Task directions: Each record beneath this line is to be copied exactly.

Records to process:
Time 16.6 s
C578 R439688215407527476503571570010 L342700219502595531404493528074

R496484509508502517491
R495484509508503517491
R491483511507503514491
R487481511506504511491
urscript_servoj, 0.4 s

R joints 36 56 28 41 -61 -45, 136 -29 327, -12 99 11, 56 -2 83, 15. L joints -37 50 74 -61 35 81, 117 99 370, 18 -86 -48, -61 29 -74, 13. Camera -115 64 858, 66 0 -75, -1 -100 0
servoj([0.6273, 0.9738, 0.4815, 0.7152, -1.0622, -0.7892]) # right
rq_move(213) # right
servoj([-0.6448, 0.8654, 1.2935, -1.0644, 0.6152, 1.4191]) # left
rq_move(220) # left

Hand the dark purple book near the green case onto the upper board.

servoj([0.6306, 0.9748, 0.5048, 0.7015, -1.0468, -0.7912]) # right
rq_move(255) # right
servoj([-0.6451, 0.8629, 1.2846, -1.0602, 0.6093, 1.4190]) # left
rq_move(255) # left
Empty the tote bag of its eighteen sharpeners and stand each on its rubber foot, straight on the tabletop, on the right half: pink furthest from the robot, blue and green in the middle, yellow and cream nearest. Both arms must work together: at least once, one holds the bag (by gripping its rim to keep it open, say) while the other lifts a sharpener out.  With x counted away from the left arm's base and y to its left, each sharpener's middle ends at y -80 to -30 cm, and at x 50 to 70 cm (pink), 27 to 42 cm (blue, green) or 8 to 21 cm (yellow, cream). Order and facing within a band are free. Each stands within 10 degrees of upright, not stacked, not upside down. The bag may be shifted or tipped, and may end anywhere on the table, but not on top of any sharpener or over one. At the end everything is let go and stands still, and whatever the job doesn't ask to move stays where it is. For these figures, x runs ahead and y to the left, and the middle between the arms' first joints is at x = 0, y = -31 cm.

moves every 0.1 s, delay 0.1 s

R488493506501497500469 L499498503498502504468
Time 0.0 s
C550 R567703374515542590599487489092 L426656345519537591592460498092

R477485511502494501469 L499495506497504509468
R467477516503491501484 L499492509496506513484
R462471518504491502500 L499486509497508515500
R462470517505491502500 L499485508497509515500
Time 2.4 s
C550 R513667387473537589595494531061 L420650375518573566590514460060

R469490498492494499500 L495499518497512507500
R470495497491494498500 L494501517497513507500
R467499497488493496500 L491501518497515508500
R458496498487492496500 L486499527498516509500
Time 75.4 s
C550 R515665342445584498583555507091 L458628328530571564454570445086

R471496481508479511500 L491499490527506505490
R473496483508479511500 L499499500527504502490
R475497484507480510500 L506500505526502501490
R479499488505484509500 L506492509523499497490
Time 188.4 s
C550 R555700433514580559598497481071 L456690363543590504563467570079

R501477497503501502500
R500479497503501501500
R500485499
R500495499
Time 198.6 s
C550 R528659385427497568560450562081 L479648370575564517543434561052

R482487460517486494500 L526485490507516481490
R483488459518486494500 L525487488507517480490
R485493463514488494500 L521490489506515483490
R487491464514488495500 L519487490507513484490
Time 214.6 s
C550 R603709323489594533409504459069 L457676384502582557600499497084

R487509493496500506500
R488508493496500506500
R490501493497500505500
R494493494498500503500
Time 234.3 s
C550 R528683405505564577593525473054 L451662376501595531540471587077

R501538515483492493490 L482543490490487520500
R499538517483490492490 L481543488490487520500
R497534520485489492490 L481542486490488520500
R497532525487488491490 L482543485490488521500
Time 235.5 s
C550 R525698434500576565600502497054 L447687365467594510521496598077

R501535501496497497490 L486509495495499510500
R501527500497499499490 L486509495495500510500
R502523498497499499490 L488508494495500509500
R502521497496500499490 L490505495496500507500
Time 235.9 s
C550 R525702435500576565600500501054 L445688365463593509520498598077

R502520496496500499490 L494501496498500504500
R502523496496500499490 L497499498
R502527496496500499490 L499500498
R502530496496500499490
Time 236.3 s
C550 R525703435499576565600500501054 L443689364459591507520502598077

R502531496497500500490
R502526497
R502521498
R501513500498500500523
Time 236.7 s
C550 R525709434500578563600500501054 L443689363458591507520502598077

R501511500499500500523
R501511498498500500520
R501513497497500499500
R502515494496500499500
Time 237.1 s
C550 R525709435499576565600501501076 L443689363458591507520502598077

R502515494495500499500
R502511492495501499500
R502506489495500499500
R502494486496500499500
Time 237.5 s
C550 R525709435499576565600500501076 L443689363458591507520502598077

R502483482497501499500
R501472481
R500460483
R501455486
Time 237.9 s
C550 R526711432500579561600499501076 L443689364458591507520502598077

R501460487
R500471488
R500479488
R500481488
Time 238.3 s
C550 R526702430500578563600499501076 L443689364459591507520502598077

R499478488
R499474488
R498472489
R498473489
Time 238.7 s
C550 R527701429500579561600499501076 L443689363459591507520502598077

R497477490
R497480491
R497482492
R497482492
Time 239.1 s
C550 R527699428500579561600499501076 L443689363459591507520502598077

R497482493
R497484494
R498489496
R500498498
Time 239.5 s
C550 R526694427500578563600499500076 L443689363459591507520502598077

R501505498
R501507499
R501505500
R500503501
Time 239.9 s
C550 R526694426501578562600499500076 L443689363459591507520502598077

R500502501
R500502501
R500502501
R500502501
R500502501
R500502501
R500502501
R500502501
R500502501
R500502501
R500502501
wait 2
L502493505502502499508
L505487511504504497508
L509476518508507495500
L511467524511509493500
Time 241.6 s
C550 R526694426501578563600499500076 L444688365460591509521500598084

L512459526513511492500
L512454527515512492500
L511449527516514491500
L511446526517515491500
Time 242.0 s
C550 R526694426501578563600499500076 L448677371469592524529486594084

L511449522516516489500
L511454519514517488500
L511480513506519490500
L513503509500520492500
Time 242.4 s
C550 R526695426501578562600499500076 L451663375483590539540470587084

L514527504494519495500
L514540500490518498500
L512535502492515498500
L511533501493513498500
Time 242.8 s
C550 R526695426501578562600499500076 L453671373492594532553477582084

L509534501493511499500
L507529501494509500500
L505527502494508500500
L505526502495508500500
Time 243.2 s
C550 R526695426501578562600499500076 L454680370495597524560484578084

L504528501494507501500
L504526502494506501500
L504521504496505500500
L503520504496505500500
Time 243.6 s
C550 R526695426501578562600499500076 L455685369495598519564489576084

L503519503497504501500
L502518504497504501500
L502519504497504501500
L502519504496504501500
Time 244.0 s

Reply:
Time 16.6 s
C578 R439688215407527476503571570010 L342700219502595531404493528074

R496484509508502517491
R495484509508503517491
R491483511507503514491
R487481511506504511491
urscript_servoj, 0.4 s

R joints 36 56 28 41 -61 -45, 136 -29 327, -12 99 11, 56 -2 83, 15. L joints -37 50 74 -61 35 81, 117 99 370, 18 -86 -48, -61 29 -74, 13. Camera -115 64 858, 66 0 -75, -1 -100 0
servoj([0.6273, 0.9738, 0.4815, 0.7152, -1.0622, -0.7892]) # right
rq_move(213) # right
servoj([-0.6448, 0.8654, 1.2935, -1.0644, 0.6152, 1.4191]) # left
rq_move(220) # left

Hand the dark purple book near the green case onto the upper board.

servoj([0.6306, 0.9748, 0.5048, 0.7015, -1.0468, -0.7912]) # right
rq_move(255) # right
servoj([-0.6451, 0.8629, 1.2846, -1.0602, 0.6093, 1.4190]) # left
rq_move(255) # left
Empty the tote bag of its eighteen sharpeners and stand each on its rubber foot, straight on the tabletop, on the right half: pink furthest from the robot, blue and green in the middle, yellow and cream nearest. Both arms must work together: at least once, one holds the bag (by gripping its rim to keep it open, say) while the other lifts a sharpener out.  With x counted away from the left arm's base and y to its left, each sharpener's middle ends at y -80 to -30 cm, and at x 50 to 70 cm (pink), 27 to 42 cm (blue, green) or 8 to 21 cm (yellow, cream). Order and facing within a band are free. Each stands within 10 degrees of upright, not stacked, not upside down. The bag may be shifted or tipped, and may end anywhere on the table, but not on top of any sharpener or over one. At the end everything is let go and stands still, and whatever the job doesn't ask to move stays where it is. For these figures, x runs ahead and y to the left, and the middle between the arms' first joints is at x = 0, y = -31 cm.

moves every 0.1 s, delay 0.1 s

R488493506501497500469 L499498503498502504468
Time 0.0 s
C550 R567703374515542590599487489092 L426656345519537591592460498092

R477485511502494501469 L499495506497504509468
R467477516503491501484 L499492509496506513484
R462471518504491502500 L499486509497508515500
R462470517505491502500 L499485508497509515500
Time 2.4 s
C550 R513667387473537589595494531061 L420650375518573566590514460060

R469490498492494499500 L495499518497512507500
R470495497491494498500 L494501517497513507500
R467499497488493496500 L491501518497515508500
R458496498487492496500 L486499527498516509500
Time 75.4 s
C550 R515665342445584498583555507091 L458628328530571564454570445086

R471496481508479511500 L491499490527506505490
R473496483508479511500 L499499500527504502490
R475497484507480510500 L506500505526502501490
R479499488505484509500 L506492509523499497490
Time 188.4 s
C550 R555700433514580559598497481071 L456690363543590504563467570079

R501477497503501502500
R500479497503501501500
R500485499
R500495499
Time 198.6 s
C550 R528659385427497568560450562081 L479648370575564517543434561052

R482487460517486494500 L526485490507516481490
R483488459518486494500 L525487488507517480490
R485493463514488494500 L521490489506515483490
R487491464514488495500 L519487490507513484490
Time 214.6 s
C550 R603709323489594533409504459069 L457676384502582557600499497084

R487509493496500506500
R488508493496500506500
R490501493497500505500
R494493494498500503500
Time 234.3 s
C550 R528683405505564577593525473054 L451662376501595531540471587077

R501538515483492493490 L482543490490487520500
R499538517483490492490 L481543488490487520500
R497534520485489492490 L481542486490488520500
R497532525487488491490 L482543485490488521500
Time 235.5 s
C550 R525698434500576565600502497054 L447687365467594510521496598077

R501535501496497497490 L486509495495499510500
R501527500497499499490 L486509495495500510500
R502523498497499499490 L488508494495500509500
R502521497496500499490 L490505495496500507500
Time 235.9 s
C550 R525702435500576565600500501054 L445688365463593509520498598077

R502520496496500499490 L494501496498500504500
R502523496496500499490 L497499498
R502527496496500499490 L499500498
R502530496496500499490
Time 236.3 s
C550 R525703435499576565600500501054 L443689364459591507520502598077

R502531496497500500490
R502526497
R502521498
R501513500498500500523
Time 236.7 s
C550 R525709434500578563600500501054 L443689363458591507520502598077

R501511500499500500523
R501511498498500500520
R501513497497500499500
R502515494496500499500
Time 237.1 s
C550 R525709435499576565600501501076 L443689363458591507520502598077

R502515494495500499500
R502511492495501499500
R502506489495500499500
R502494486496500499500
Time 237.5 s
C550 R525709435499576565600500501076 L443689363458591507520502598077

R502483482497501499500
R501472481
R500460483
R501455486
Time 237.9 s
C550 R526711432500579561600499501076 L443689364458591507520502598077

R501460487
R500471488
R500479488
R500481488
Time 238.3 s
C550 R526702430500578563600499501076 L443689364459591507520502598077

R499478488
R499474488
R498472489
R498473489
Time 238.7 s
C550 R527701429500579561600499501076 L443689363459591507520502598077

R497477490
R497480491
R497482492
R497482492
Time 239.1 s
C550 R527699428500579561600499501076 L443689363459591507520502598077

R497482493
R497484494
R498489496
R500498498
Time 239.5 s
C550 R526694427500578563600499500076 L443689363459591507520502598077

R501505498
R501507499
R501505500
R500503501
Time 239.9 s
C550 R526694426501578562600499500076 L443689363459591507520502598077

R500502501
R500502501
R500502501
R500502501
R500502501
R500502501
R500502501
R500502501
R500502501
R500502501
R500502501
wait 2
L502493505502502499508
L505487511504504497508
L509476518508507495500
L511467524511509493500
Time 241.6 s
C550 R526694426501578563600499500076 L444688365460591509521500598084

L512459526513511492500
L512454527515512492500
L511449527516514491500
L511446526517515491500
Time 242.0 s
C550 R526694426501578563600499500076 L448677371469592524529486594084

L511449522516516489500
L511454519514517488500
L511480513506519490500
L513503509500520492500
Time 242.4 s
C550 R526695426501578562600499500076 L451663375483590539540470587084

L514527504494519495500
L514540500490518498500
L512535502492515498500
L511533501493513498500
Time 242.8 s
C550 R526695426501578562600499500076 L453671373492594532553477582084

L509534501493511499500
L507529501494509500500
L505527502494508500500
L505526502495508500500
Time 243.2 s
C550 R526695426501578562600499500076 L454680370495597524560484578084

L504528501494507501500
L504526502494506501500
L504521504496505500500
L503520504496505500500
Time 243.6 s
C550 R526695426501578562600499500076 L455685369495598519564489576084

L503519503497504501500
L502518504497504501500
L502519504497504501500
L502519504496504501500
Time 244.0 s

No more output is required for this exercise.